The two approaches, one which emphasises the influence of the European legacy on the Frankish settlements in the East, and the other which stresses the importance of the Levantine heritage on Frankish building activities, are manifested once again in the controversy over the origin of the ‘Crusader city’.

Most of the scholars who traced the origins of the Frankish city pointed to the resemblances between the Frankish urban centres and their contemporary European counterparts, but many of them encountered enormous conceptual difficulties with the application of the Western model to the Frankish city and in their attempt to differentiate between ‘cities’, ‘castles’, or ‘villages’. But here, too, it was Joshua Prawer who raised a stimulating alternative by pointing out the importance of the Eastern tradition in the creation of the ‘Crusader cities’. Prawer puts forth his ideas in a comprehensive study, which once again presents his all-inclusive historiographic approach, and his assertion that the Franks abstained from settling the countryside for reasons of security. He does not distinguish between fortified and unwalled cities, asserting that life in a Levantine city – any city – was safer and more comfortable than life in any Eastern village.

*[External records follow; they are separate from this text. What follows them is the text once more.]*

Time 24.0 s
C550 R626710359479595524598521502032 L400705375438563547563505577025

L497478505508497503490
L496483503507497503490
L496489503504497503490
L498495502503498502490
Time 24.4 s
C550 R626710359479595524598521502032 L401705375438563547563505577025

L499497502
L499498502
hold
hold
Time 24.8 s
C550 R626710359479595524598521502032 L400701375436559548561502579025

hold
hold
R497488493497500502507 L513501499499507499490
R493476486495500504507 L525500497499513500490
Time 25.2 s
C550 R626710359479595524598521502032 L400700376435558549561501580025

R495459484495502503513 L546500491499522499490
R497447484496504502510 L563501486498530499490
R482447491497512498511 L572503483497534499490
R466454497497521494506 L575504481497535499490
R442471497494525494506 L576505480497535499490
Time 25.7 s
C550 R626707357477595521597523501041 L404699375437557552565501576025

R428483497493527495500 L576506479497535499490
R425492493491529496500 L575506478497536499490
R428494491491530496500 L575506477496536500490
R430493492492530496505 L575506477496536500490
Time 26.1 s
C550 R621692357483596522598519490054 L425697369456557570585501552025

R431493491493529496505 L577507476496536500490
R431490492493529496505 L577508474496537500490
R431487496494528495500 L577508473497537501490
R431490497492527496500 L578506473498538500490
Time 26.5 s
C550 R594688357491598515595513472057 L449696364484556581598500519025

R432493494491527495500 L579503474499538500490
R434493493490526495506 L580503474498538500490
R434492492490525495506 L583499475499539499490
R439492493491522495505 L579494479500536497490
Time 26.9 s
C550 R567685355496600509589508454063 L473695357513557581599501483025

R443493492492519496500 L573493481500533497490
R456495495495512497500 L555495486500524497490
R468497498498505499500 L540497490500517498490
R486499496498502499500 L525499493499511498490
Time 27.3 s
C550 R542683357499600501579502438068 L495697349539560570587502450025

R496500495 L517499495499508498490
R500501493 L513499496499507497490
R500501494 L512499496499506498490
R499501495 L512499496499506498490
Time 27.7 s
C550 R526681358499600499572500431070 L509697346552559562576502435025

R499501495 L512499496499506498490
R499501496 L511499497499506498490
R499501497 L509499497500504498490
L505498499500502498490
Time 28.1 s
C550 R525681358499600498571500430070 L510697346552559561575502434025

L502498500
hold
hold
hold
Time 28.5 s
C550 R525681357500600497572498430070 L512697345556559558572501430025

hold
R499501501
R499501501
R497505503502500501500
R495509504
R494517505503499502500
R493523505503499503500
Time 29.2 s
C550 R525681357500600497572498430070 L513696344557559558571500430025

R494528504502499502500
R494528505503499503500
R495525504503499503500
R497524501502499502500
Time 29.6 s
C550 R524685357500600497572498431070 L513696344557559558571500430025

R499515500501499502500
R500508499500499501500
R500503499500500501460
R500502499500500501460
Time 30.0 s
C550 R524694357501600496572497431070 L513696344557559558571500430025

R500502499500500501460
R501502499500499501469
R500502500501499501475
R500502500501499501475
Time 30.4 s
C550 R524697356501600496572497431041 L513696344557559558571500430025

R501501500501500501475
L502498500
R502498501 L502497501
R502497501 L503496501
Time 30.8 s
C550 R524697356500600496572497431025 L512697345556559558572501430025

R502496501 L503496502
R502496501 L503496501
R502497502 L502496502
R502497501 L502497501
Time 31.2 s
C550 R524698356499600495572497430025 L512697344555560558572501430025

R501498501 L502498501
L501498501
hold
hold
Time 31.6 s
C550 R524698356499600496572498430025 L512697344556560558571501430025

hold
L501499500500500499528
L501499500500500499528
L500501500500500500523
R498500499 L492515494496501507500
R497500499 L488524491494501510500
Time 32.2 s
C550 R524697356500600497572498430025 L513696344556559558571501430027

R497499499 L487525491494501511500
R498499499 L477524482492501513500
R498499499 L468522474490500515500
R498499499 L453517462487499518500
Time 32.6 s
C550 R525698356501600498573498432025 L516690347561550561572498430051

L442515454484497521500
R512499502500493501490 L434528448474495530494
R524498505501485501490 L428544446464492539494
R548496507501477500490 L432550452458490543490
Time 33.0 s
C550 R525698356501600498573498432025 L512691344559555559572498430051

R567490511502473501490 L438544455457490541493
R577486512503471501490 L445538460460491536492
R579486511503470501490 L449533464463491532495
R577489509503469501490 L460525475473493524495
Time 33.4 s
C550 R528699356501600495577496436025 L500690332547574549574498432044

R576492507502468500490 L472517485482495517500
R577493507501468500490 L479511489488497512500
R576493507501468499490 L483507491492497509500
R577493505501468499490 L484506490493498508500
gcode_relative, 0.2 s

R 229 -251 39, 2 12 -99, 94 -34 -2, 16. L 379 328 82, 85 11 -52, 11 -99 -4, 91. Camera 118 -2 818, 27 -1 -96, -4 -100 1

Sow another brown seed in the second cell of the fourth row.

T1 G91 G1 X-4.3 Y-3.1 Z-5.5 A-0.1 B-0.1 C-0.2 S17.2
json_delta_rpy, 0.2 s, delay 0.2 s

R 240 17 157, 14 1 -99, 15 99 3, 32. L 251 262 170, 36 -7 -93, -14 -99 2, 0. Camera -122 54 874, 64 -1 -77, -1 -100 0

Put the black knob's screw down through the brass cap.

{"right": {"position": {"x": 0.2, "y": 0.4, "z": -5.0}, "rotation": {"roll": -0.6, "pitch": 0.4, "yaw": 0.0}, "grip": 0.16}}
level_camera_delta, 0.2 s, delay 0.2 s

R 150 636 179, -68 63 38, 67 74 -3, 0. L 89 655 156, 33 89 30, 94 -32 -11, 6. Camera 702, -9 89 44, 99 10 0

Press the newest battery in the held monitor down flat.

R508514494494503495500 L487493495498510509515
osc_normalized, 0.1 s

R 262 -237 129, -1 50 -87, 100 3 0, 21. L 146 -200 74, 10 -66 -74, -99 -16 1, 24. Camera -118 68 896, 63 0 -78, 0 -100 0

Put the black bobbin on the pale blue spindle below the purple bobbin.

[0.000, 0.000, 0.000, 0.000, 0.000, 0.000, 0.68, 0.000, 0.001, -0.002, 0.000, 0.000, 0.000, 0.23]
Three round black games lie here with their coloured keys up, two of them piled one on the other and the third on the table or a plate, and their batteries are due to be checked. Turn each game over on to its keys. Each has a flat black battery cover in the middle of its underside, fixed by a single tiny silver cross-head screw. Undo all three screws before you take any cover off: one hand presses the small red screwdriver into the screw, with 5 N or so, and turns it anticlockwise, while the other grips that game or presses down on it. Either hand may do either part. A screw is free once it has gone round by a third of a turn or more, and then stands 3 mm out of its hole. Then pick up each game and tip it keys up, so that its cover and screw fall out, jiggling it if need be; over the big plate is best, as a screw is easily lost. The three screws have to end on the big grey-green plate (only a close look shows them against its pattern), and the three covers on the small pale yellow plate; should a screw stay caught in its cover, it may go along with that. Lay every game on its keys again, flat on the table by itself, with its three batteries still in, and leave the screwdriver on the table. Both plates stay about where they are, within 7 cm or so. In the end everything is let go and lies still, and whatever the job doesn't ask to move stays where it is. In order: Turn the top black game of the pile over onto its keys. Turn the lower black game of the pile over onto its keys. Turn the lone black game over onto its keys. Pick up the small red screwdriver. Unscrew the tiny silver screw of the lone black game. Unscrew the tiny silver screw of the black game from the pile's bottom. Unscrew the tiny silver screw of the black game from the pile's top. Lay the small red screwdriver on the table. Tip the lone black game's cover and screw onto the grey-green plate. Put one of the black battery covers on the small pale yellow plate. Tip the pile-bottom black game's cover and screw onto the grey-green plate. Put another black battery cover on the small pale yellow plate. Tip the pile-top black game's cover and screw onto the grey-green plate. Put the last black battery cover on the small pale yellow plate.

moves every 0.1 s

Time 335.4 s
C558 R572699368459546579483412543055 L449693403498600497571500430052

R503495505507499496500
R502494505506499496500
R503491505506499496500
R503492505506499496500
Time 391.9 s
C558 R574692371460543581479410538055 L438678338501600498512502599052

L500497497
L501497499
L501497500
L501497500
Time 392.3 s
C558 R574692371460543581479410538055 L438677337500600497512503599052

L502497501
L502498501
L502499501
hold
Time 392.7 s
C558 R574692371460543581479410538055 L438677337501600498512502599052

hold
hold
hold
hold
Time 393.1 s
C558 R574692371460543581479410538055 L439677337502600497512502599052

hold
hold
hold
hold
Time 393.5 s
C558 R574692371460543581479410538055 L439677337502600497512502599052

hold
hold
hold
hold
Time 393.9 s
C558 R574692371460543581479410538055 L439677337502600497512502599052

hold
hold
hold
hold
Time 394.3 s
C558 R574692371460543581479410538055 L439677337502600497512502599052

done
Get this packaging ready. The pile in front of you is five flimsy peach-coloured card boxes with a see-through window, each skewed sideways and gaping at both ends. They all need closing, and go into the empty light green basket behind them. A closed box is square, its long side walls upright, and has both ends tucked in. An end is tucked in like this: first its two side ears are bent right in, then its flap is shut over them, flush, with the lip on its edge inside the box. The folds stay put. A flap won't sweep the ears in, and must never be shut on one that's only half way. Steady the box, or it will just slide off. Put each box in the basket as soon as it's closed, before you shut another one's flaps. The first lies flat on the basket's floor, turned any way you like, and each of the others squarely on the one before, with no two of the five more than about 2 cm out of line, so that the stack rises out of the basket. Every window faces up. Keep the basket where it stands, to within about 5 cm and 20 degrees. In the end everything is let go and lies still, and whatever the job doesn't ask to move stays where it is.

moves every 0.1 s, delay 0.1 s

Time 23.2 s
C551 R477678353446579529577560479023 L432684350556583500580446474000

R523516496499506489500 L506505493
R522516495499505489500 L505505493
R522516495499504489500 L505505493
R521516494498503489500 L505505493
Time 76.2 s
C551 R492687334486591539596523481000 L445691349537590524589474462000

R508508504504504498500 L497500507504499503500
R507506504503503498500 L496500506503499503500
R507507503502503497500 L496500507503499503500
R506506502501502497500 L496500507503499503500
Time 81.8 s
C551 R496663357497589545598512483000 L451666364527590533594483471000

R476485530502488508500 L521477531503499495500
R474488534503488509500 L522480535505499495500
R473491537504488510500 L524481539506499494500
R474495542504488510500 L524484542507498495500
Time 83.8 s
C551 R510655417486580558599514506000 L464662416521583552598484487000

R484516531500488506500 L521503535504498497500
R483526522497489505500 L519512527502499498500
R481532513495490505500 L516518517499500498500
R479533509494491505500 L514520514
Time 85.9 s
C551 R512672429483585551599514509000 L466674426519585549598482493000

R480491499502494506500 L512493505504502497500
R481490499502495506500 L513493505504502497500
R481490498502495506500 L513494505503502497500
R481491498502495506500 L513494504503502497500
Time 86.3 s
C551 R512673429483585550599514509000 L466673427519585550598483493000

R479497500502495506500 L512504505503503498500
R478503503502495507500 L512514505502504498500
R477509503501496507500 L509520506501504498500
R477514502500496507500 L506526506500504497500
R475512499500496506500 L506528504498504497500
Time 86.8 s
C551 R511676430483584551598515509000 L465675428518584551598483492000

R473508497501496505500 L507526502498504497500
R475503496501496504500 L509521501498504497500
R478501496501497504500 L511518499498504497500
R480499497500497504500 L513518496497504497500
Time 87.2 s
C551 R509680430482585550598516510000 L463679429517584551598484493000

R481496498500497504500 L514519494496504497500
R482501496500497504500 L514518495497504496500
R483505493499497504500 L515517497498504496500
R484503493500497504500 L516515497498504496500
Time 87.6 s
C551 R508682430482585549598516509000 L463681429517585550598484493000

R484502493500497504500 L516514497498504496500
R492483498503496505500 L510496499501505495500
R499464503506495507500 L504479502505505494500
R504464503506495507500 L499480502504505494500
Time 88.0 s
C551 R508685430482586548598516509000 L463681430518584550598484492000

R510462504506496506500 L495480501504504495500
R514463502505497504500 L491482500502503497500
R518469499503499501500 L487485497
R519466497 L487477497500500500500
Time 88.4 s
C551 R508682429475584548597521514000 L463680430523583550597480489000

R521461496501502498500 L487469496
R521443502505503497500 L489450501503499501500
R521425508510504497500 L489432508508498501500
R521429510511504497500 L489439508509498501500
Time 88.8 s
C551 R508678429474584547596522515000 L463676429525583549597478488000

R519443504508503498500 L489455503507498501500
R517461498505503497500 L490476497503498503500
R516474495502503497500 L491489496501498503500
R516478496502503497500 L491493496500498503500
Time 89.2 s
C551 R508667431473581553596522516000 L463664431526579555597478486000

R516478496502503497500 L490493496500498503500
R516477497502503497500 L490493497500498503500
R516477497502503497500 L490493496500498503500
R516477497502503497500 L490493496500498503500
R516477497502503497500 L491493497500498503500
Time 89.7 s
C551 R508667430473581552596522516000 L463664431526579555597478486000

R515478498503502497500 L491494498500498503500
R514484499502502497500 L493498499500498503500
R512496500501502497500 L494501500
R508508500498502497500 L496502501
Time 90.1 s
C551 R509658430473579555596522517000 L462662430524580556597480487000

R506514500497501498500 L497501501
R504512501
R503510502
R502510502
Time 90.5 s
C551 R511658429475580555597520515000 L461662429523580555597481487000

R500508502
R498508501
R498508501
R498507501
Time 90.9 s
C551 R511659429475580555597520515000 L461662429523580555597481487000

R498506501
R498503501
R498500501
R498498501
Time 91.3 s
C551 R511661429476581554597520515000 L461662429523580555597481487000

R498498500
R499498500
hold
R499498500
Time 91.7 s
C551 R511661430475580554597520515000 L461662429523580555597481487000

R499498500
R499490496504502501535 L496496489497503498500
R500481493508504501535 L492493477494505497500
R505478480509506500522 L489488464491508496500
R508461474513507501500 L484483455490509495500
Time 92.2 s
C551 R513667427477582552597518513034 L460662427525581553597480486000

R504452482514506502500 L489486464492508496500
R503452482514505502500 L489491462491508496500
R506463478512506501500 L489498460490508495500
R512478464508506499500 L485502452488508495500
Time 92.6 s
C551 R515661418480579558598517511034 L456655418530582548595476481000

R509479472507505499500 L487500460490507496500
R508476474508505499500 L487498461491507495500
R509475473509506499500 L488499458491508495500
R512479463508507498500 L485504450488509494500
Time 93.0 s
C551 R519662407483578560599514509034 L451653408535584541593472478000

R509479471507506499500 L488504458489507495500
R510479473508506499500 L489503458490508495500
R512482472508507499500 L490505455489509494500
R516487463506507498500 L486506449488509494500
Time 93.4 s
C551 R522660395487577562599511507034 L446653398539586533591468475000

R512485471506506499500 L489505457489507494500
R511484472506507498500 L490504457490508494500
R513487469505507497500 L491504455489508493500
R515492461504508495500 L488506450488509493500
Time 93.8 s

The Franks, he maintains, did not establish new cities during the two centuries of their rule in the Levant. They adopted the classical and Muslim cities and settled in them, while launching a process of rapid urbanisation: ‘The creation of the Crusaders' city-settlement and city population’, he says, ‘was conditioned and defined by the intrusion of a mainly agricultural and village-dwelling society into a country where the city had been for centuries an established and central institution.’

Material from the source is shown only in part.